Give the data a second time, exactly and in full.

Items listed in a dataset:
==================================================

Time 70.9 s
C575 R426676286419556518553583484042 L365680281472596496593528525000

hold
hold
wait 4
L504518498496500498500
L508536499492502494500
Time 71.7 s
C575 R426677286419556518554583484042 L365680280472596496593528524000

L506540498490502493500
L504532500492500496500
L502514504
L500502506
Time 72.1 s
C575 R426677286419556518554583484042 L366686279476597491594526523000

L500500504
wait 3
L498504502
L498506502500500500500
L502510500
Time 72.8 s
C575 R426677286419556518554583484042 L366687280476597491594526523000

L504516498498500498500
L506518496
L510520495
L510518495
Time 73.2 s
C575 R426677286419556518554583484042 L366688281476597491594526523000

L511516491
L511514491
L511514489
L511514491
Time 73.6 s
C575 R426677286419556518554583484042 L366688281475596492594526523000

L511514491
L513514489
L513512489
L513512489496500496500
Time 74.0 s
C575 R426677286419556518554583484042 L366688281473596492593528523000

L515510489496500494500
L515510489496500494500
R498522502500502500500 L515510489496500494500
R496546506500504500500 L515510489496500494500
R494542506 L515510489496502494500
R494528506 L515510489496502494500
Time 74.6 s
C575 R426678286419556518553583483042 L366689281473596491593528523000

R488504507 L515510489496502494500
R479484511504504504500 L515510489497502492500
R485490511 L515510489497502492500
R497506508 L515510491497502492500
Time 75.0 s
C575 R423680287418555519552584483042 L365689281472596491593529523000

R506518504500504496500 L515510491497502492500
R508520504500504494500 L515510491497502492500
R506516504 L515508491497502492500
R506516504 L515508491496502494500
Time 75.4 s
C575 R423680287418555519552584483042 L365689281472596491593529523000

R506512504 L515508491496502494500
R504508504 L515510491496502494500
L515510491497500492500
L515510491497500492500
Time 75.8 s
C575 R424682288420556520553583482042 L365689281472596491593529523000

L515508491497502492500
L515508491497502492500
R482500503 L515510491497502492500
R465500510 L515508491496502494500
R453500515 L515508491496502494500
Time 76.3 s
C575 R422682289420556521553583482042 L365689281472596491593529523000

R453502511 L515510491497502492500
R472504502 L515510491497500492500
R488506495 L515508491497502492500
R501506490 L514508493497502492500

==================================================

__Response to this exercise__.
Time 70.9 s
C575 R426676286419556518553583484042 L365680281472596496593528525000

hold
hold
wait 4
L504518498496500498500
L508536499492502494500
Time 71.7 s
C575 R426677286419556518554583484042 L365680280472596496593528524000

L506540498490502493500
L504532500492500496500
L502514504
L500502506
Time 72.1 s
C575 R426677286419556518554583484042 L366686279476597491594526523000

L500500504
wait 3
L498504502
L498506502500500500500
L502510500
Time 72.8 s
C575 R426677286419556518554583484042 L366687280476597491594526523000

L504516498498500498500
L506518496
L510520495
L510518495
Time 73.2 s
C575 R426677286419556518554583484042 L366688281476597491594526523000

L511516491
L511514491
L511514489
L511514491
Time 73.6 s
C575 R426677286419556518554583484042 L366688281475596492594526523000

L511514491
L513514489
L513512489
L513512489496500496500
Time 74.0 s
C575 R426677286419556518554583484042 L366688281473596492593528523000

L515510489496500494500
L515510489496500494500
R498522502500502500500 L515510489496500494500
R496546506500504500500 L515510489496500494500
R494542506 L515510489496502494500
R494528506 L515510489496502494500
Time 74.6 s
C575 R426678286419556518553583483042 L366689281473596491593528523000

R488504507 L515510489496502494500
R479484511504504504500 L515510489497502492500
R485490511 L515510489497502492500
R497506508 L515510491497502492500
Time 75.0 s
C575 R423680287418555519552584483042 L365689281472596491593529523000

R506518504500504496500 L515510491497502492500
R508520504500504494500 L515510491497502492500
R506516504 L515508491497502492500
R506516504 L515508491496502494500
Time 75.4 s
C575 R423680287418555519552584483042 L365689281472596491593529523000

R506512504 L515508491496502494500
R504508504 L515510491496502494500
L515510491497500492500
L515510491497500492500
Time 75.8 s
C575 R424682288420556520553583482042 L365689281472596491593529523000

L515508491497502492500
L515508491497502492500
R482500503 L515510491497502492500
R465500510 L515508491496502494500
R453500515 L515508491496502494500
Time 76.3 s
C575 R422682289420556521553583482042 L365689281472596491593529523000

R453502511 L515510491497502492500
R472504502 L515510491497500492500
R488506495 L515508491497502492500
R501506490 L514508493497502492500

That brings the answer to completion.